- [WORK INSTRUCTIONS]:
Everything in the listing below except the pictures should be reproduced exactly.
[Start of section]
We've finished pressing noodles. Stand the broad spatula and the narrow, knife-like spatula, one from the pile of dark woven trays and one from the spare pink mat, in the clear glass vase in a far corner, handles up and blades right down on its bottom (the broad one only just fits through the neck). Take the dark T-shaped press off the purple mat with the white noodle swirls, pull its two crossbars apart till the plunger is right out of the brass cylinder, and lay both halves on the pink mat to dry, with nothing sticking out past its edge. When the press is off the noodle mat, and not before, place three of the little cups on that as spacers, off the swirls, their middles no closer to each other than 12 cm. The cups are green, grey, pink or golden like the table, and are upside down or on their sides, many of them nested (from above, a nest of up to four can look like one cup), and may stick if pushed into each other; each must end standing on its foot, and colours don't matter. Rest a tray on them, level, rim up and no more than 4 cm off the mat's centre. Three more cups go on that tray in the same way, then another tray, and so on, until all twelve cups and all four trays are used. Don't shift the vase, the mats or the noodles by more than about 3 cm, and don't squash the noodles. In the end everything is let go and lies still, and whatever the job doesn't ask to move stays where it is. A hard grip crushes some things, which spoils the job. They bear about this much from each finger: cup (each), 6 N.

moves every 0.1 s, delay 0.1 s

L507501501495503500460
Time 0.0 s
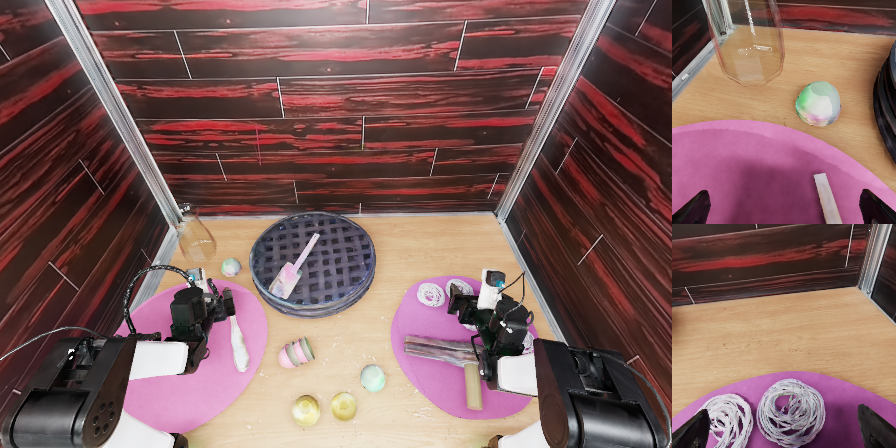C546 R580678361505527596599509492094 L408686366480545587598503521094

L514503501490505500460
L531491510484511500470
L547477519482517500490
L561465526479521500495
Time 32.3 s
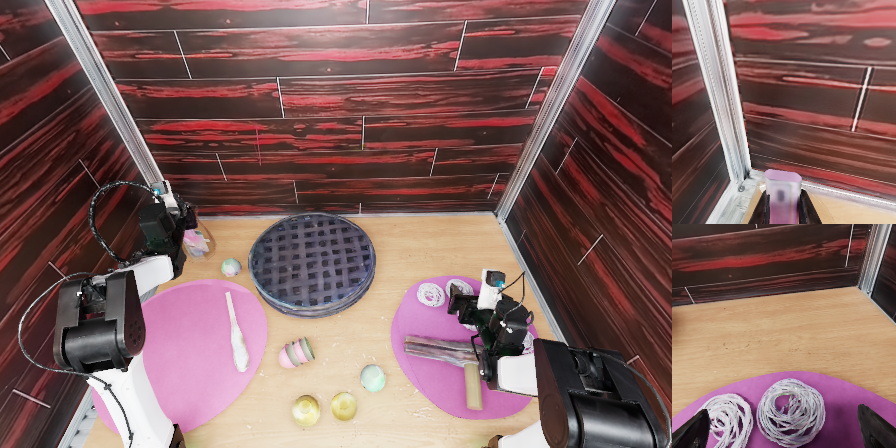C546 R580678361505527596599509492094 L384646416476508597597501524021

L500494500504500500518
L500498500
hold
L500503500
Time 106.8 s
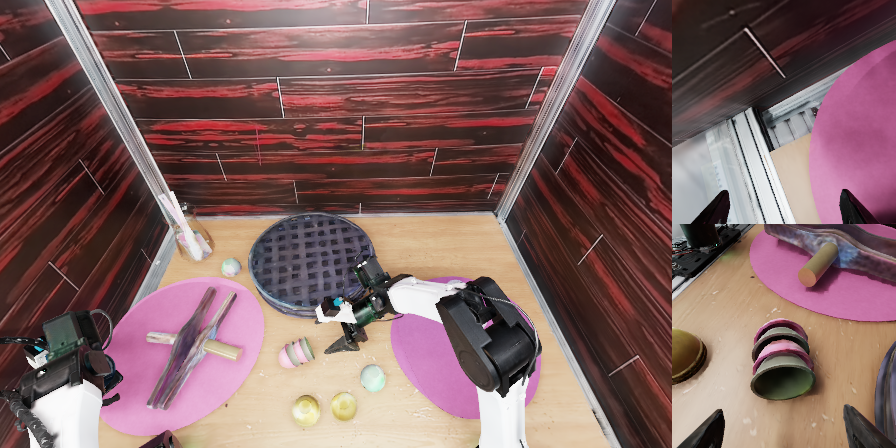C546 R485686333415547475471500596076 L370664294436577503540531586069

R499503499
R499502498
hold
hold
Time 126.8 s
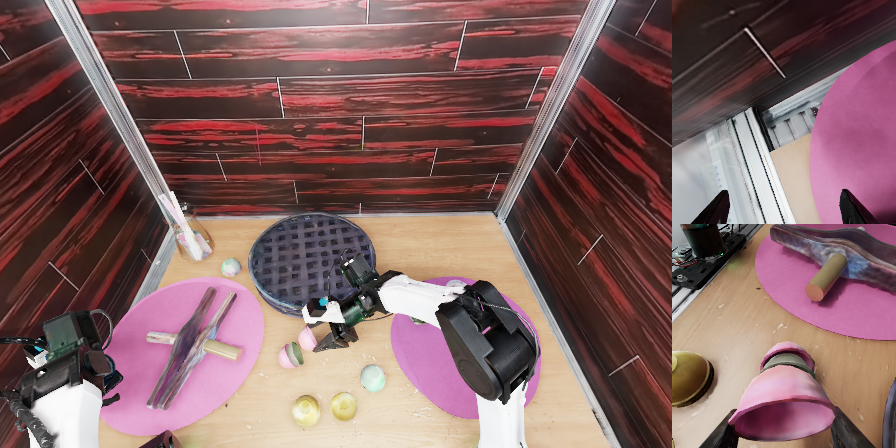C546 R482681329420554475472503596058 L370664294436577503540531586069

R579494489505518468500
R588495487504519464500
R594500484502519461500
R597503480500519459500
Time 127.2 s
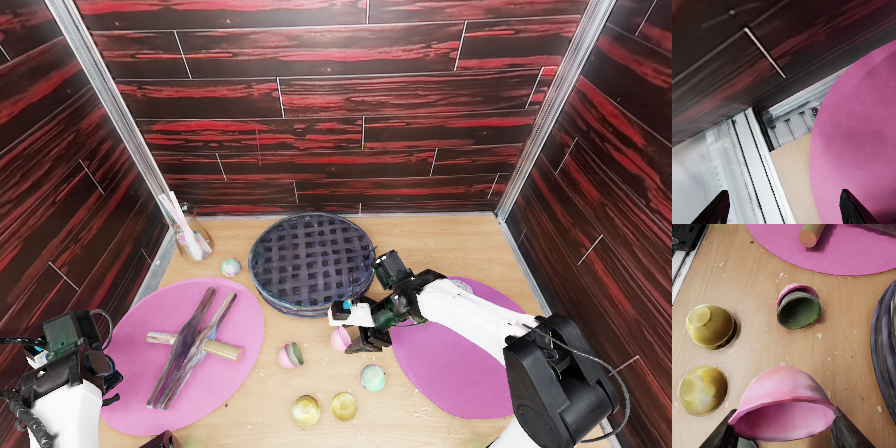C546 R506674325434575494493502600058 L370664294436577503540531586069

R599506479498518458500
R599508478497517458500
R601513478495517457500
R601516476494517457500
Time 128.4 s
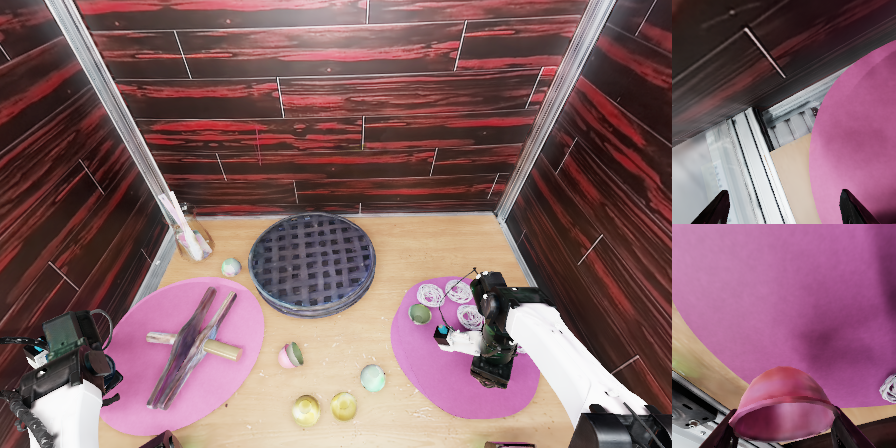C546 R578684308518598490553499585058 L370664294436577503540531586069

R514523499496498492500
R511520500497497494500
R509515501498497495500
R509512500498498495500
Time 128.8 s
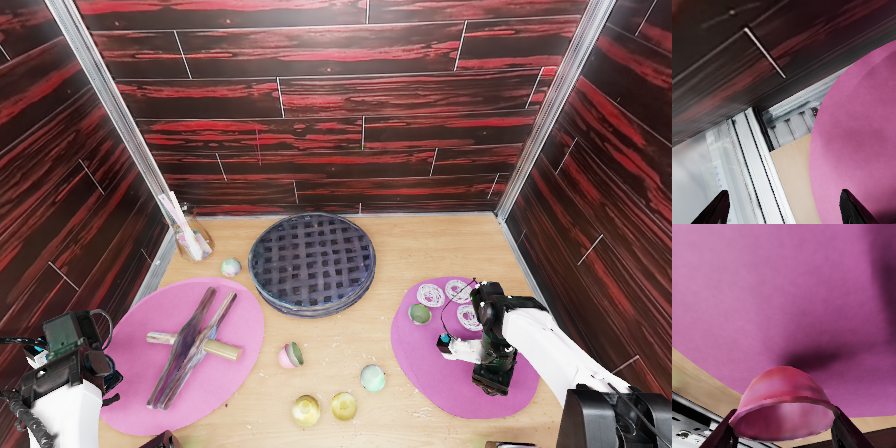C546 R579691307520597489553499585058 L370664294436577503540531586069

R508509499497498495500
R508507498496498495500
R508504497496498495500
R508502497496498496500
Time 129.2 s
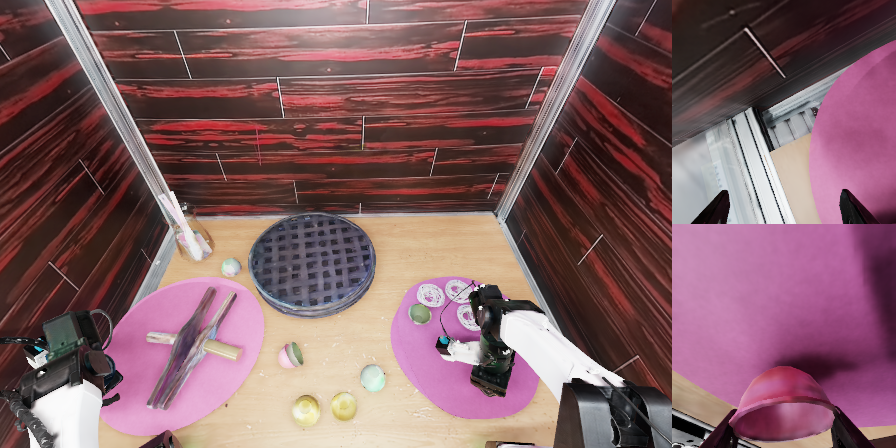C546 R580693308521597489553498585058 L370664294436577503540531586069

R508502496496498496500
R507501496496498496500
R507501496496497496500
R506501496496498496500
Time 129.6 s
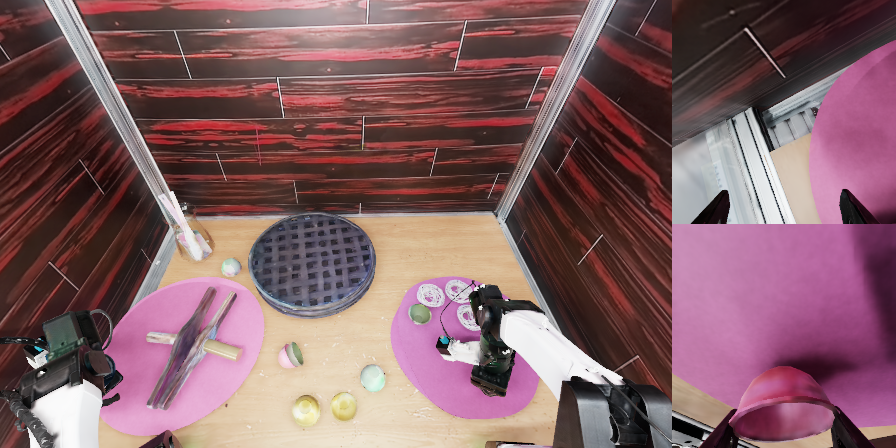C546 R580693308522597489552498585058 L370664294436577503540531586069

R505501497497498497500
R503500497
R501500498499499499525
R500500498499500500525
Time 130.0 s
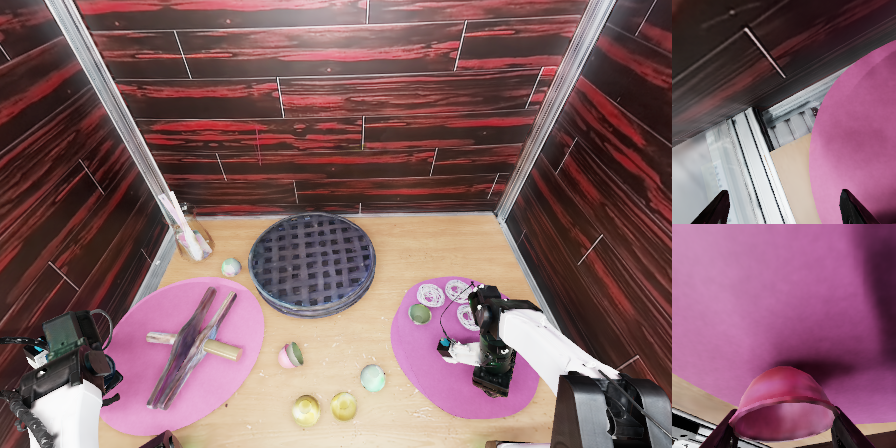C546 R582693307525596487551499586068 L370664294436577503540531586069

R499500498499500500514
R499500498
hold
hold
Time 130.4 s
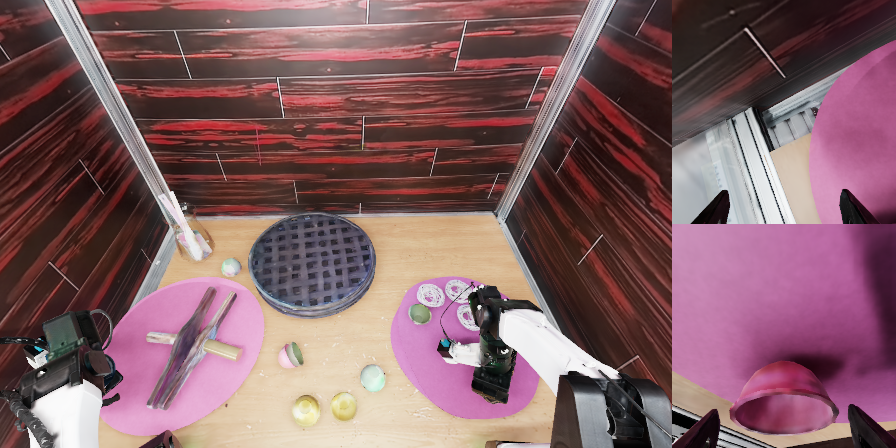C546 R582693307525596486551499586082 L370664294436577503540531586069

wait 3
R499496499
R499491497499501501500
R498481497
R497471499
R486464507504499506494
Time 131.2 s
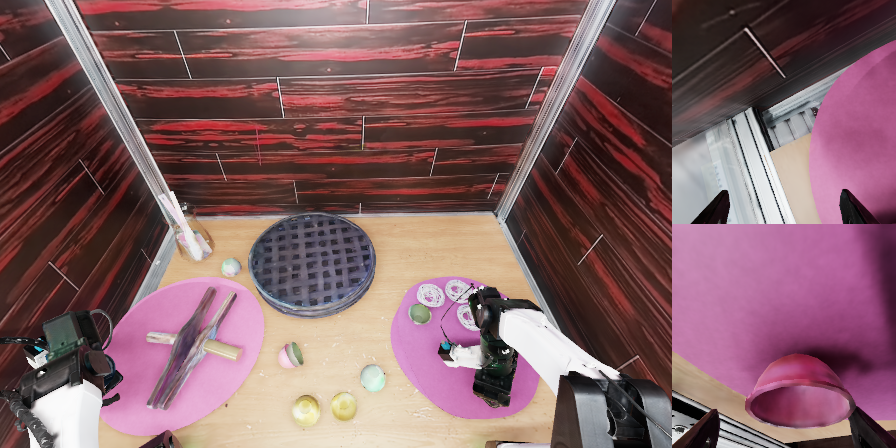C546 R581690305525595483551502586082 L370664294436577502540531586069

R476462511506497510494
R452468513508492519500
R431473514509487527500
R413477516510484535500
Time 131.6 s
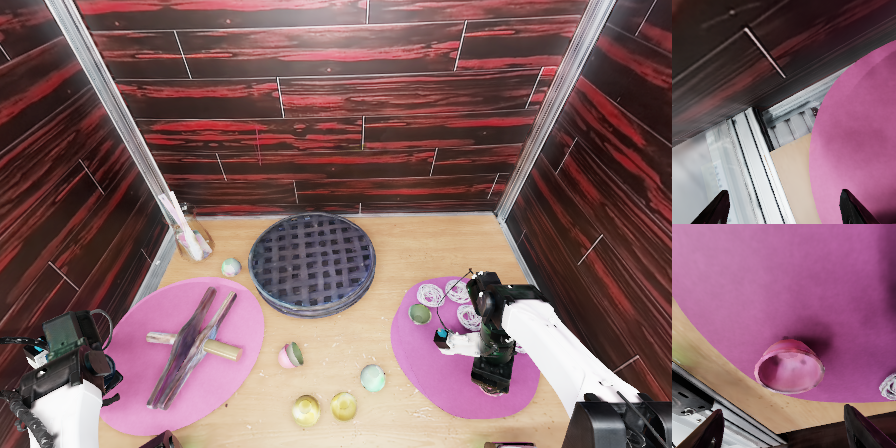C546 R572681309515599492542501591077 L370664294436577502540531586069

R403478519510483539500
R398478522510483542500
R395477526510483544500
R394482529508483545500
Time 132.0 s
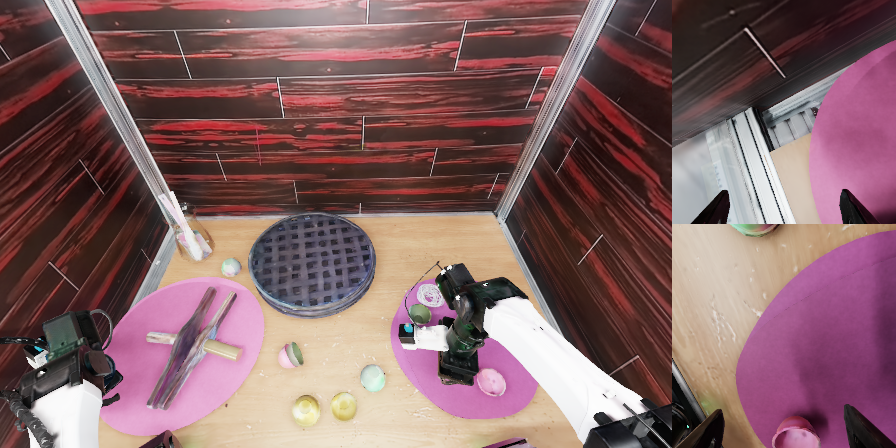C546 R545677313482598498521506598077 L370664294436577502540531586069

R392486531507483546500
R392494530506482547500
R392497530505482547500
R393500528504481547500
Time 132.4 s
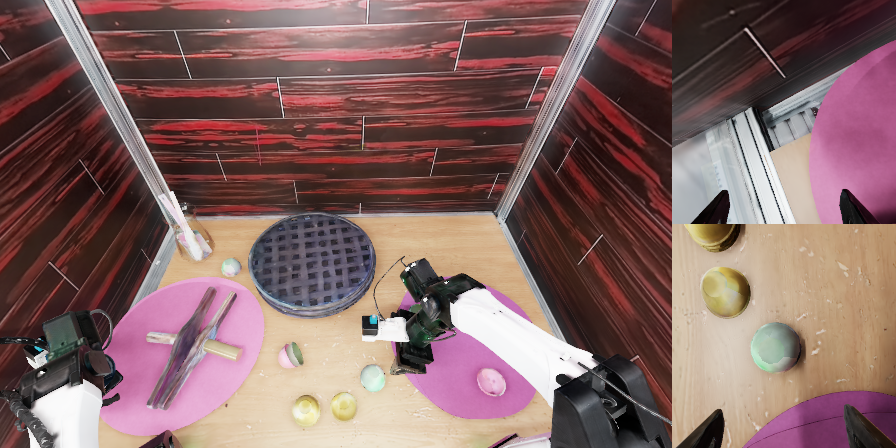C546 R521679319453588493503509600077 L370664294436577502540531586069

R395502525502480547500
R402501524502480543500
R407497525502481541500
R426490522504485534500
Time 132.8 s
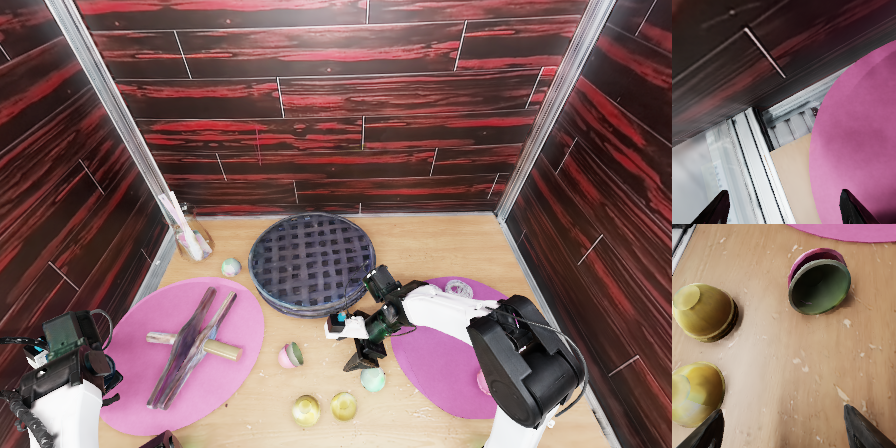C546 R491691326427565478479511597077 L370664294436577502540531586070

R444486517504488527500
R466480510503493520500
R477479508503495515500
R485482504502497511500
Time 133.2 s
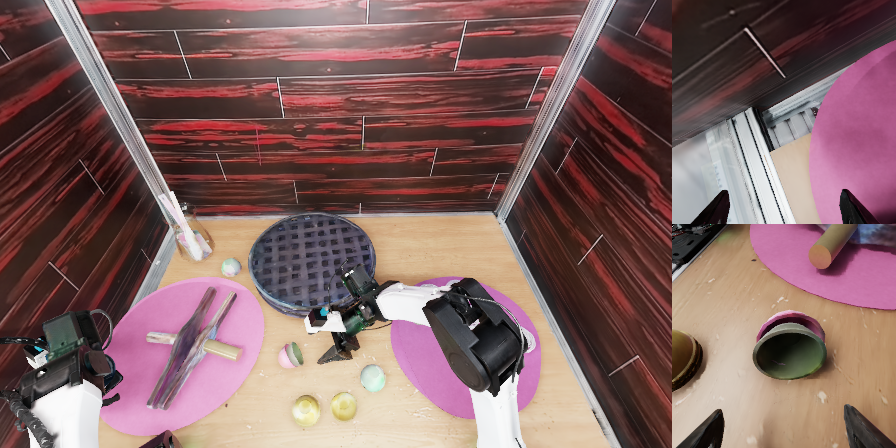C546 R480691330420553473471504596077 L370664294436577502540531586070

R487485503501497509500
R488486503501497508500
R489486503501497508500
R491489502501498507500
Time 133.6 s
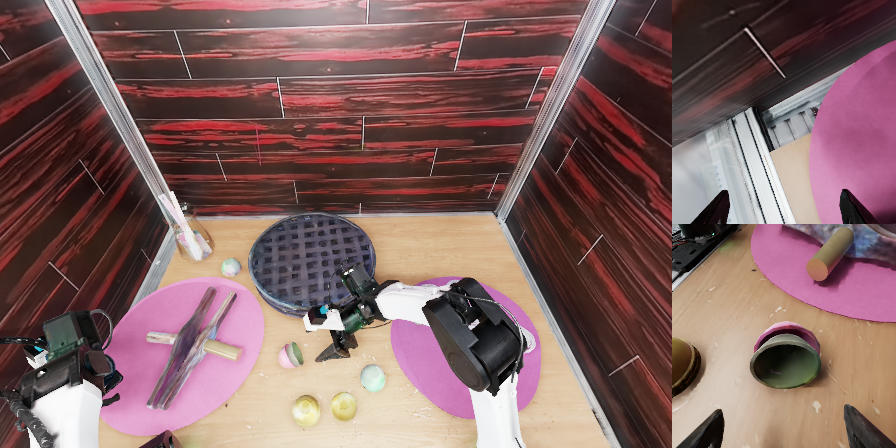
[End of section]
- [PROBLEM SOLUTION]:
We've finished pressing noodles. Stand the broad spatula and the narrow, knife-like spatula, one from the pile of dark woven trays and one from the spare pink mat, in the clear glass vase in a far corner, handles up and blades right down on its bottom (the broad one only just fits through the neck). Take the dark T-shaped press off the purple mat with the white noodle swirls, pull its two crossbars apart till the plunger is right out of the brass cylinder, and lay both halves on the pink mat to dry, with nothing sticking out past its edge. When the press is off the noodle mat, and not before, place three of the little cups on that as spacers, off the swirls, their middles no closer to each other than 12 cm. The cups are green, grey, pink or golden like the table, and are upside down or on their sides, many of them nested (from above, a nest of up to four can look like one cup), and may stick if pushed into each other; each must end standing on its foot, and colours don't matter. Rest a tray on them, level, rim up and no more than 4 cm off the mat's centre. Three more cups go on that tray in the same way, then another tray, and so on, until all twelve cups and all four trays are used. Don't shift the vase, the mats or the noodles by more than about 3 cm, and don't squash the noodles. In the end everything is let go and lies still, and whatever the job doesn't ask to move stays where it is. A hard grip crushes some things, which spoils the job. They bear about this much from each finger: cup (each), 6 N.

moves every 0.1 s, delay 0.1 s

L507501501495503500460
Time 0.0 s
C546 R580678361505527596599509492094 L408686366480545587598503521094

L514503501490505500460
L531491510484511500470
L547477519482517500490
L561465526479521500495
Time 32.3 s
C546 R580678361505527596599509492094 L384646416476508597597501524021

L500494500504500500518
L500498500
hold
L500503500
Time 106.8 s
C546 R485686333415547475471500596076 L370664294436577503540531586069

R499503499
R499502498
hold
hold
Time 126.8 s
C546 R482681329420554475472503596058 L370664294436577503540531586069

R579494489505518468500
R588495487504519464500
R594500484502519461500
R597503480500519459500
Time 127.2 s
C546 R506674325434575494493502600058 L370664294436577503540531586069

R599506479498518458500
R599508478497517458500
R601513478495517457500
R601516476494517457500
Time 128.4 s
C546 R578684308518598490553499585058 L370664294436577503540531586069

R514523499496498492500
R511520500497497494500
R509515501498497495500
R509512500498498495500
Time 128.8 s
C546 R579691307520597489553499585058 L370664294436577503540531586069

R508509499497498495500
R508507498496498495500
R508504497496498495500
R508502497496498496500
Time 129.2 s
C546 R580693308521597489553498585058 L370664294436577503540531586069

R508502496496498496500
R507501496496498496500
R507501496496497496500
R506501496496498496500
Time 129.6 s
C546 R580693308522597489552498585058 L370664294436577503540531586069

R505501497497498497500
R503500497
R501500498499499499525
R500500498499500500525
Time 130.0 s
C546 R582693307525596487551499586068 L370664294436577503540531586069

R499500498499500500514
R499500498
hold
hold
Time 130.4 s
C546 R582693307525596486551499586082 L370664294436577503540531586069

wait 3
R499496499
R499491497499501501500
R498481497
R497471499
R486464507504499506494
Time 131.2 s
C546 R581690305525595483551502586082 L370664294436577502540531586069

R476462511506497510494
R452468513508492519500
R431473514509487527500
R413477516510484535500
Time 131.6 s
C546 R572681309515599492542501591077 L370664294436577502540531586069

R403478519510483539500
R398478522510483542500
R395477526510483544500
R394482529508483545500
Time 132.0 s
C546 R545677313482598498521506598077 L370664294436577502540531586069

R392486531507483546500
R392494530506482547500
R392497530505482547500
R393500528504481547500
Time 132.4 s
C546 R521679319453588493503509600077 L370664294436577502540531586069

R395502525502480547500
R402501524502480543500
R407497525502481541500
R426490522504485534500
Time 132.8 s
C546 R491691326427565478479511597077 L370664294436577502540531586070

R444486517504488527500
R466480510503493520500
R477479508503495515500
R485482504502497511500
Time 133.2 s
C546 R480691330420553473471504596077 L370664294436577502540531586070

R487485503501497509500
R488486503501497508500
R489486503501497508500
R491489502501498507500
Time 133.6 s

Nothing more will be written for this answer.